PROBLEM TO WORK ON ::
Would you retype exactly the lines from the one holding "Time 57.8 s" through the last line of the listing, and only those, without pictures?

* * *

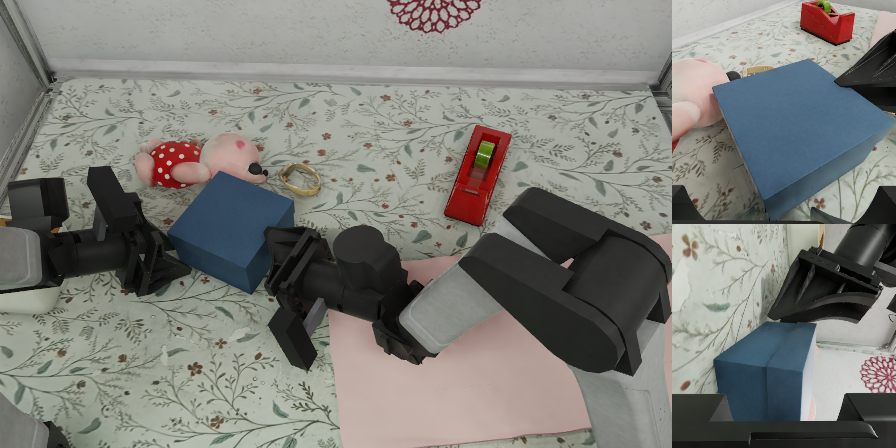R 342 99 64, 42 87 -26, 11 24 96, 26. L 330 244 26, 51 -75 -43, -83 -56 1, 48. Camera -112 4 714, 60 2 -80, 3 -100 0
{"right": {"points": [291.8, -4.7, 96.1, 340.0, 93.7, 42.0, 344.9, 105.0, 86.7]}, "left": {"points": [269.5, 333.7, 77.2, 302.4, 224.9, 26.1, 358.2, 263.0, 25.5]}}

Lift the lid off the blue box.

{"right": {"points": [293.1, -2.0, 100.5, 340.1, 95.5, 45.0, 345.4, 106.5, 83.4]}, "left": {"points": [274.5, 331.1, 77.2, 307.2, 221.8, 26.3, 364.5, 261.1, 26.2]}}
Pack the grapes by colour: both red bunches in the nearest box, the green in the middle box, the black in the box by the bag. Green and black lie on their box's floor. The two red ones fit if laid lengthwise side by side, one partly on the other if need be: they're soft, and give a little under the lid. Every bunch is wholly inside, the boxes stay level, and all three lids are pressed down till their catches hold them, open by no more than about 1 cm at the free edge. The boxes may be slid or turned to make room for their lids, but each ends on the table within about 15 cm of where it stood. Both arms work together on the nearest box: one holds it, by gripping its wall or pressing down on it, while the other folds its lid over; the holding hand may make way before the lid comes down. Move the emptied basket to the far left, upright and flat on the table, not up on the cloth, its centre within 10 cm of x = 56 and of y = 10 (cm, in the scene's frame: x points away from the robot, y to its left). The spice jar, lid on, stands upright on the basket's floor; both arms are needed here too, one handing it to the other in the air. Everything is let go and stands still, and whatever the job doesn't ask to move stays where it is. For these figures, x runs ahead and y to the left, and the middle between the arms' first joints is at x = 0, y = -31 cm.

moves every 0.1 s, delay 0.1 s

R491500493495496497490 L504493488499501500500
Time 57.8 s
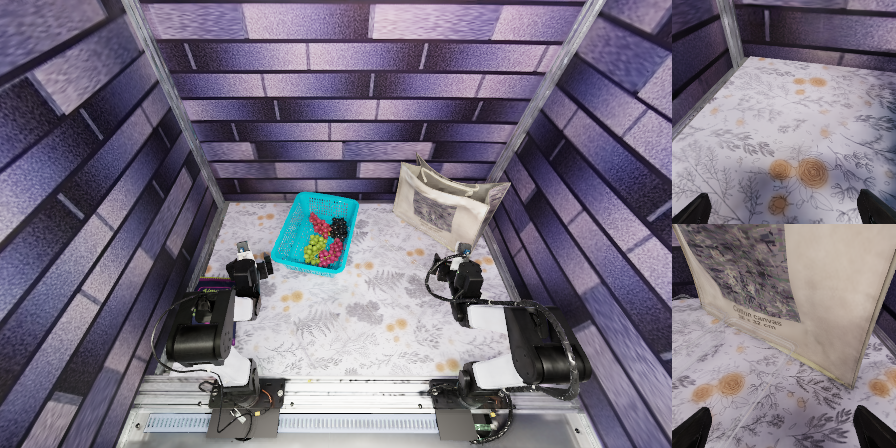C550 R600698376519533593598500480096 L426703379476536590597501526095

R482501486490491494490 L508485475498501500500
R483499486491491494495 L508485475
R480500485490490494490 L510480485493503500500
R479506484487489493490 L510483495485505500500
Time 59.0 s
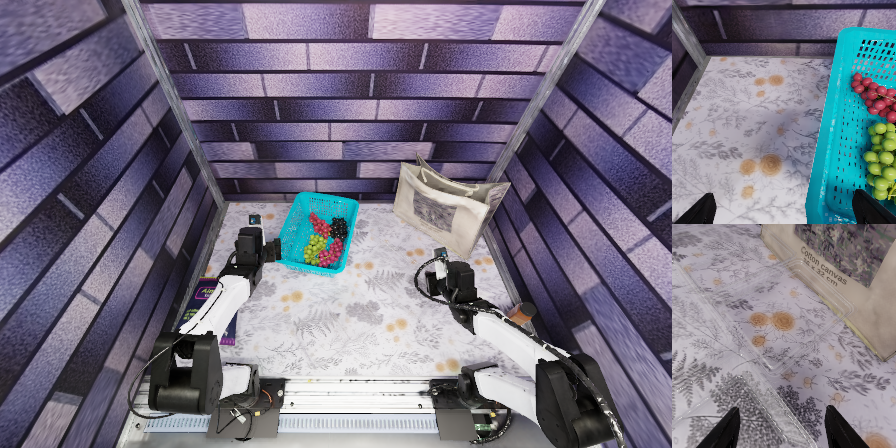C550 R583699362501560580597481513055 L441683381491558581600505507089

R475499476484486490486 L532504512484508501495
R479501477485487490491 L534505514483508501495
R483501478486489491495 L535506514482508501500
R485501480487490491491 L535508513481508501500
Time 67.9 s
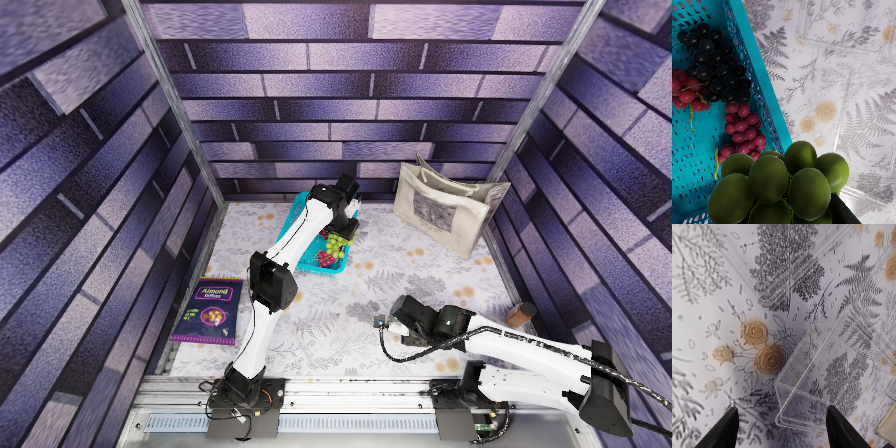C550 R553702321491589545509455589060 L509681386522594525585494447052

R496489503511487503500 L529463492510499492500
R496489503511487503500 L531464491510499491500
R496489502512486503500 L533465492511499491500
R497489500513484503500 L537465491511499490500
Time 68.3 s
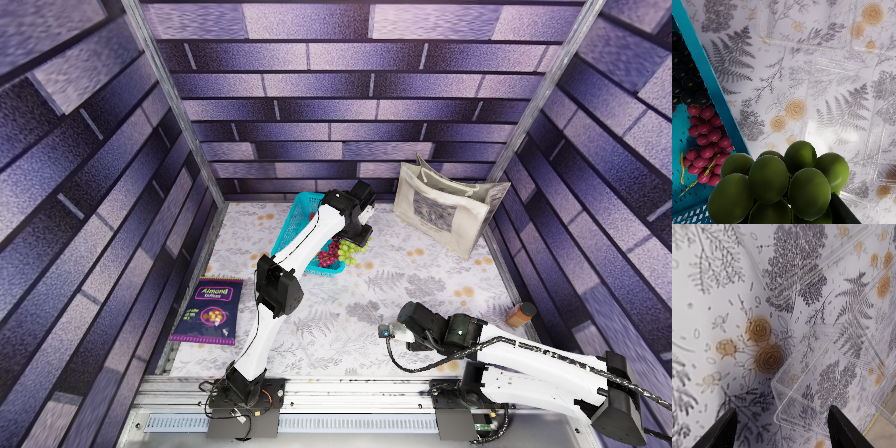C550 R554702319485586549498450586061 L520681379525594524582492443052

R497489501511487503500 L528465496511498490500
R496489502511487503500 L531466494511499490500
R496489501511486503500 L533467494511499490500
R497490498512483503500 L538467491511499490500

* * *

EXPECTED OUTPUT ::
Time 57.8 s
C550 R600698376519533593598500480096 L426703379476536590597501526095

R482501486490491494490 L508485475498501500500
R483499486491491494495 L508485475
R480500485490490494490 L510480485493503500500
R479506484487489493490 L510483495485505500500
Time 59.0 s
C550 R583699362501560580597481513055 L441683381491558581600505507089

R475499476484486490486 L532504512484508501495
R479501477485487490491 L534505514483508501495
R483501478486489491495 L535506514482508501500
R485501480487490491491 L535508513481508501500
Time 67.9 s
C550 R553702321491589545509455589060 L509681386522594525585494447052

R496489503511487503500 L529463492510499492500
R496489503511487503500 L531464491510499491500
R496489502512486503500 L533465492511499491500
R497489500513484503500 L537465491511499490500
Time 68.3 s
C550 R554702319485586549498450586061 L520681379525594524582492443052

R497489501511487503500 L528465496511498490500
R496489502511487503500 L531466494511499490500
R496489501511486503500 L533467494511499490500
R497490498512483503500 L538467491511499490500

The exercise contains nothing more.